BELGRADE, Serbia (AP) -- Serbia's war crimes prosecutors formally launched proceedings Wednesday against a World War II veteran accused of participating in mass killings of Jews and Serbs during the Nazi occupation.

Nazi hunter Efraim Zuroff of the Simon Wiesenthal center has urged Serbia to seek the extradition of Sandor Kepiro.
Prosecutors said they lodged a request for an investigation against Hungarian citizen Sandor Kepiro with the Belgrade war crimes court. The move is the first step toward an indictment and a trial.
Prosecutors also urged the court to seek Kepiro's extradition to Serbia.
The prosecutors' statement said Kepiro, now 94, is suspected of acts of genocide during World War II. It says that he "in full conscience and of free will" took part in the killings of at least 2,000 Jews and Serbs.

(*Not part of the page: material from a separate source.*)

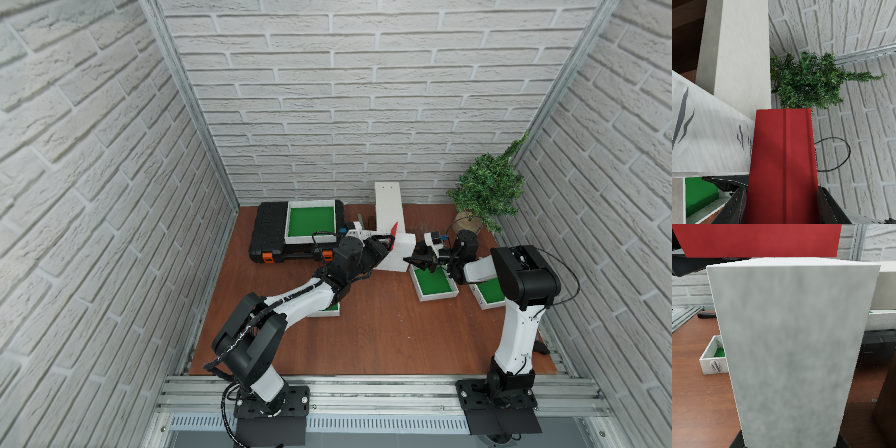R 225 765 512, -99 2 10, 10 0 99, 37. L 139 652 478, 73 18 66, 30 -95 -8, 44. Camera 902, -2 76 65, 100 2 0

The worst killings took place during the so-called Great Raid of 1942, when about 800 Jews and 400 Serbs were rounded up, shot and drowned in the freezing Danube river in the northern city of Novi Sad, the statement said.
The civilians were stripped naked and all their personal belongings were taken away, the statement added.
Last week, leading Nazi hunter Efraim Zuroff, head of the Israeli branch of the Simon Wiesenthal Center, visited Serbia and urged the authorities to seek the extradition of Kepiro and two other WWII suspects.
War crimes prosecutors acknowledged in the statement that the initial probe against Kepiro was carried out with help from the Simon Wiesenthal Center.
Kepiro had emigrated to Argentina after the war but returned to Hungary in 1996. Hungarian authorities have launched an investigation against Kepiro upon requests from the Wiesenthal center, but he was never punished for his role in the killings in Serbia.